A Bayesian data assimilation approach to estimating land-use change

Peter E. Levy
Peter E. Levy
  • Centre for Ecology and Hydrology, Ecosystem Modelling, Penicuk, Midlothian, United Kingdom of Great Britain – England, Scotland, Wales (

The aim of this work was to make improved estimates of land-use change in the UK, using multiple sources of data. We applied a method for estimating land-use change using a Bayesian data assimilation approach. This allows us to constrain estimates of gross land-use change with national-scale census data, whilst retaining the detailed information available from several other sources.
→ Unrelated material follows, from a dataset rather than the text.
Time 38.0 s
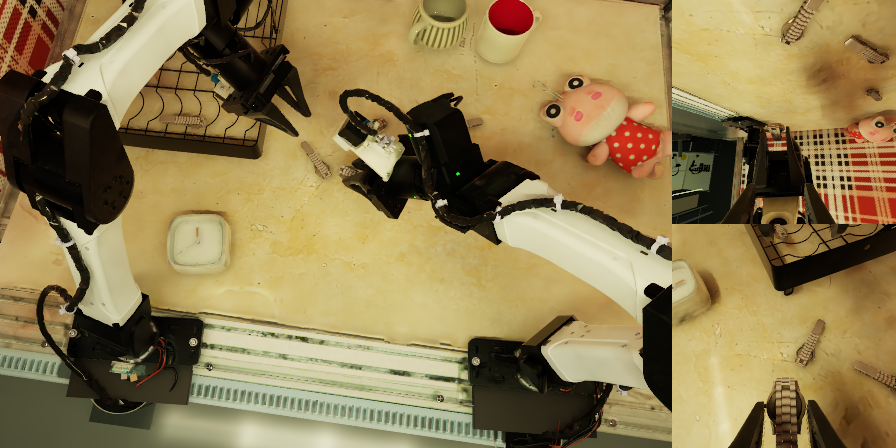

We produced a time series of maps describing our best estimate of land-use change given the available data, as well as the full posterior distribution of this space-time data cube. This quantifies the joint probability distribution of the parameters, and properly propagates the uncertainty from input data to final output. The output data has been summarised in the form of land-use vectors. The results show that we can provide improved estimates of past land-use change using this method. The main advantage of the approach is that it provides a coherent, generalised framework for combining multiple disparate sources of data, and adding further sources of data in future is straightforward.

How to cite: Levy, P. E.: A Bayesian data assimilation approach to estimating land-use change, EGU General Assembly 2021, online, 19–30 Apr 2021, EGU21-15126,, 2021.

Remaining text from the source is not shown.